Шрифт:
Нет, Ротберт все-таки не был прост, как две копейки. Мало того, что вот он решил – и прибился к чужакам. Мало, что по-своему неплохо с ними уживался. Так он еще и побратима себе нашел!
Этого инсана, что преломил с Ротбертом хлеб, густо посыпанный крупной серой солью, и с той поры ходил с ним одной дорогой, звали Джамол. По своей молодости – между ним и андром было пять лет разницы, а на глаз все десять – он не так застыл в своей форме, как прочие нэсин.
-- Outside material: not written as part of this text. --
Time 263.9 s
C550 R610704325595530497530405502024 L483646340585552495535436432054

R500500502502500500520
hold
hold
Голос его был негромок, движения изящны и даже руки, слегка загрубевшие от постоянной возни с шерстью, деревом и металлом, казались ухожены. Был он хорош собой прямо по-женски. Больше сказать пока об нем нечего, кроме того, что при Джамоле состояли два молодых задиристых кауранга и старый опытный альфарис. Эта компания хорошо дополняла друг друга; то же можно было сказать, присоединив к ним и андра. И более того: постепенно между Ротбертом и его побратимом возникли узы сродни тем, какие у мужчины и женщины служат залогом крепкого супружества, переживающего саму любовь. Ротберт был открыт, Джамол – закрыт; андр выплескивал свое раздражение сразу – Джамол копил боль. Андр был отходчив – Джамол… не то чтобы злопамятен, однако память у него поневоле была крепкая. И этим своим различным уделом они – единственно друг с другом – умели делиться и обмениваться.
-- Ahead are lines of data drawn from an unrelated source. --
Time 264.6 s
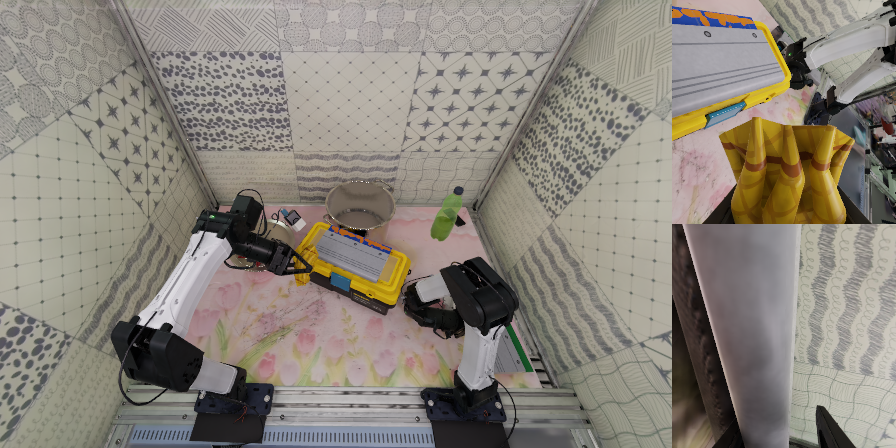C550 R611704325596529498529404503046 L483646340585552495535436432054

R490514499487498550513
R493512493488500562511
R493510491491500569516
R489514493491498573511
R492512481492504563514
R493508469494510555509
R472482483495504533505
Поневоле крепка – это сказано о памяти инсана, потому что он был сиротой. У таких родни бывает много, но, как говорят, не для сердца, а для глаз, перед которыми снуют всякие личины, и ушей, которые слышат сплошное нравоучение. Андр же полушутя утверждал, что папы-мамы не имел вообще: когда он первый раз заорал, рядом оказалась детдомовская нянька в обмоченном белом халате. Учили его, по счастью, не так обильно, как Джамола.
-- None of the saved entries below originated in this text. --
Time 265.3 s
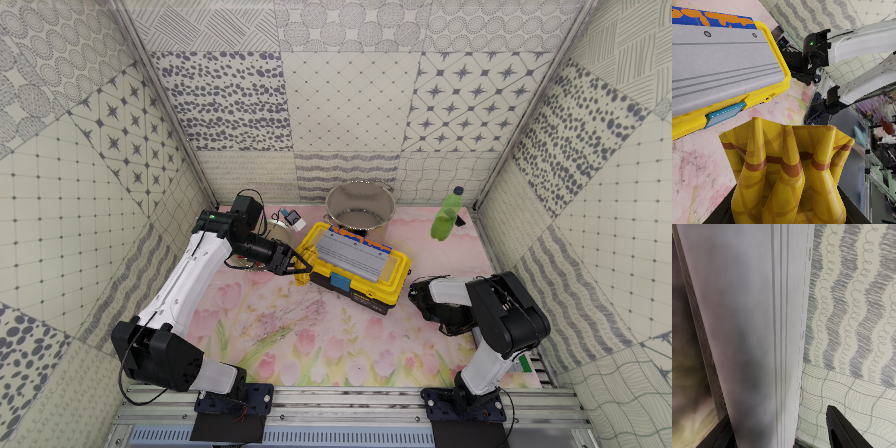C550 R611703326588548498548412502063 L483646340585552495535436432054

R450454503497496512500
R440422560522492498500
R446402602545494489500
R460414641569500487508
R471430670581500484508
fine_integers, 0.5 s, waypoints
Однако больше и того, чем они разнились, и того, в чем сходились, единила их любовь к песням, протяжным и монотонным, на два голоса, которые то сплетаются, то расходятся. Такие требуют большой тренировки и редкой слаженности, а ее, коль скоро она достигнута, терять неохота: вот они оба и не теряли.
Однажды с андром договорились о переправке через таможню «ходячих сосудов» для козьего сыра, самого в ту пору модного и дорогого андрского лакомства, а Джамолу повезло еще больше: старик пастух, дальний родич по матери, передал ему право на два десятка так называемых среброрунных овец с приплодом. Из шерсти, которую они дают от рождения почти до самой дряхлости, выходит ткань тоньше батиста, мягче шелка, что греет осенью и слегка холодит в зной; поэтому те нэсин, что живут в Андрии, готовы выложить за элитную отару немалые деньги. Естественно, побратимы оберегали каждый свое малое стадо и слегка ревновали друг к другу.
Был самый разгар дня. Ротберт и Джамол шли рядом впереди своих овец, коз и каурангов, когда увидели небольшой колодец с кожаным ведром и грубым подобием поильной колоды. Оба убыстрили шаг.
– Чур, я первый! – крикнул Ротберт шутейно, в один мах отвалив камень.
– Это мой личный колодец, – холодно ответил Джамол. – Спасибо тебе за услугу, но я должен первый напоить.
– Я что, зря карячился? У моих рогатых вместо крови тягучий сироп, а в вымени, поди, вместо молока сливки томленые. А твоим овечкам ништо, они под своей шубой, как чабан под ягмурлуком. Ну ладно, твоя очередь, не спорю. Так чего ж ты меня тогда вперед пустил?
– Если ты потрудился – на то была твоя воля.
– Там же воды на самую большую отару, посмотри!
– Да, я старался работать над ним как следует и навещать пореже, чтобы не тратить сладкую воду.
Тут кауранги Джамола, в усердии своем и задоре пожелав решить дело сразу, стали с лаем и руганью отбивать коз от воды, те с жалобным мемеканьем сбились в кучу, и одна упала оттого, что копыто запнулось о камешек. Ротберт ахнул, тоже выругался и внезапно перетянул чужого пса своей дубиной поперек почек. Тот взвизгнул и отскочил в сторону.
– Собаки тоже не твои, – заметил Джамол.
– Зато козы мои собственноличные и лакать с твоими баранами и твоими шавками из одной колоды в очередь не будут.
– Вот ты и вспомнил, наконец, что мы с тобой пока не хлебали пойло из одного корыта. Твоего, – сказал Джамол пока еще спокойно.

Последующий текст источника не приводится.